Mais Thomas Traumann, commentateur politique et ancien ministre de la communication sous l’administration Rousseff, estime que cette certitude est hâtive: “Il nous reste encore deux siècles à parcourir jusqu’en 2022”.

Traumann a déclaré qu’il était clair que Bolsonaro était très affaibli – mais jusqu’à présent, les politiciens de droite, comme les gouverneurs de Rio de Janeiro et de São Paulo, semblent être ceux qui capitalisent le plus sur les erreurs de Bolsonaro. Et ces derniers temps, le Brésil traverse des semaines si imprévisibles et tumultueuses, qu’il est impossible de savoir quel en sera le résultat politique. «Nous savons tous que Bolsonaro sortira plus faible de la crise. Nous savons que vos erreurs ne seront pas pardonnées », a déclaré Traumann.
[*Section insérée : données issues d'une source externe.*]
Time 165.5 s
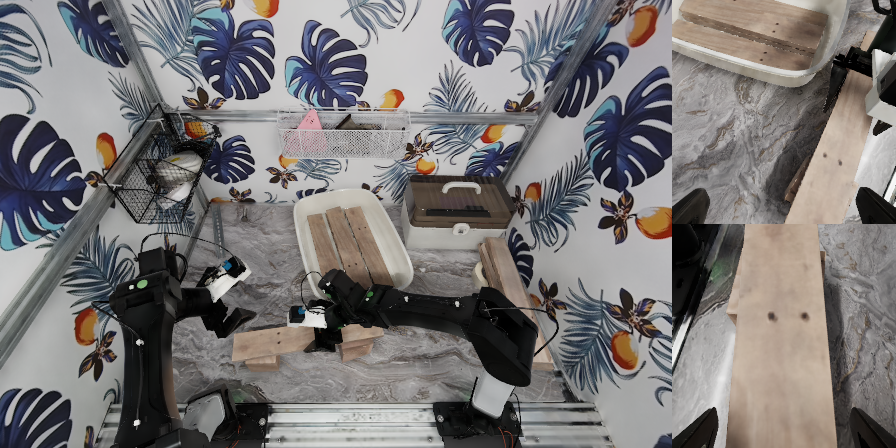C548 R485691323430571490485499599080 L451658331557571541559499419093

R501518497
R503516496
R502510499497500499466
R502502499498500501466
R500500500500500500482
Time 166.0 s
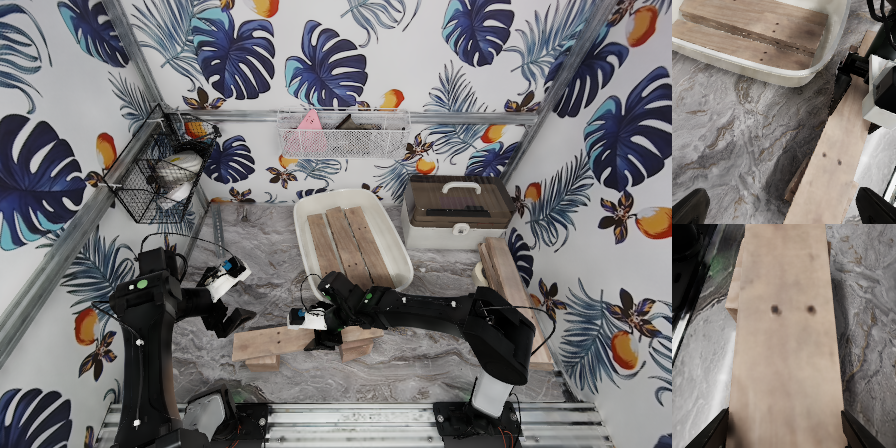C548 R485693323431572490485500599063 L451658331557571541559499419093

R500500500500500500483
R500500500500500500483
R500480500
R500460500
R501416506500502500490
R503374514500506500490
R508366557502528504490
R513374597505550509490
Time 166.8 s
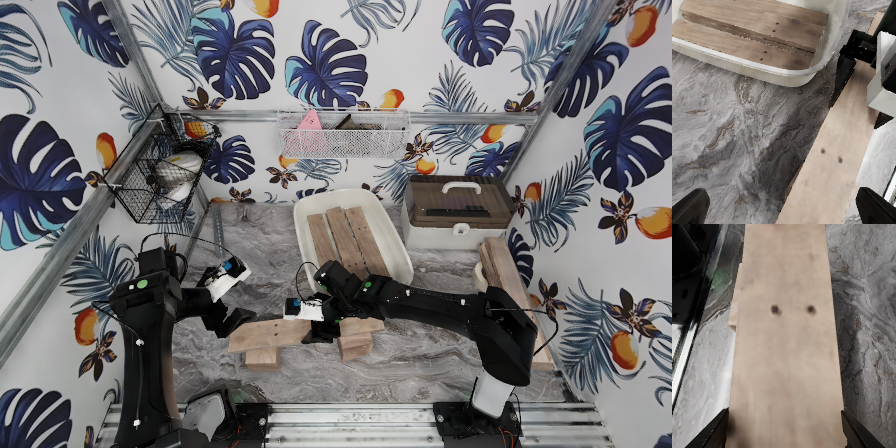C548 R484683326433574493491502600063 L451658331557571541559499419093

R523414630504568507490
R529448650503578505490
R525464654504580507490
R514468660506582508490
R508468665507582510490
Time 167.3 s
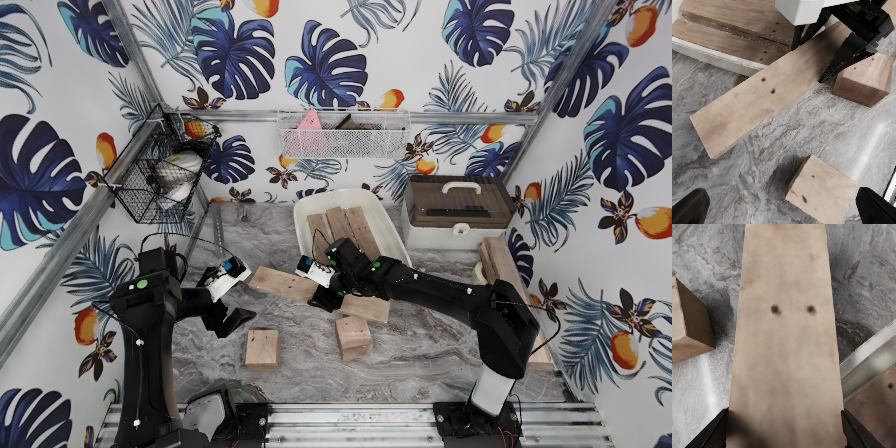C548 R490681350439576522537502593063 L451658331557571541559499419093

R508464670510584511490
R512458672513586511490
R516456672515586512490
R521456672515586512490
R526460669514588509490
Comment les éléments politiques s’articuleront après cela, c’est ce que tout le monde essaie de savoir, a ajouté Traumann, comparant la crise brésilienne au début d’un tour sur les montagnes russes. “Nous savons tous que de nombreux rebondissements peuvent arriver … Nous nous dirigeons vers un monde inconnu … Nous naviguons dans l’obscurité.” Lula dit qu’il est certain d’une chose: qu’en période de crise nationale, le Brésil a besoin d’un leader capable d’unir ses 211 millions de citoyens.

“Un président devrait être comme un chef d’orchestre”, a-t-il dit. «Le problème est que notre chef d’orchestre ne sait rien de la musique, ne peut pas lire une partition et ne sait même pas comment fonctionnent les percussions ». «Il essaie de jouer de la musique classique avec des instruments de samba. Il a rendu l’orchestre fou – une tour de Babel », a-t-il déclaré. Il ne sait pas ce qu’il fait au palais présidentiel … Même Trump ne le prend pas au sérieux.

The Guardian | Traduit par Francis Gast.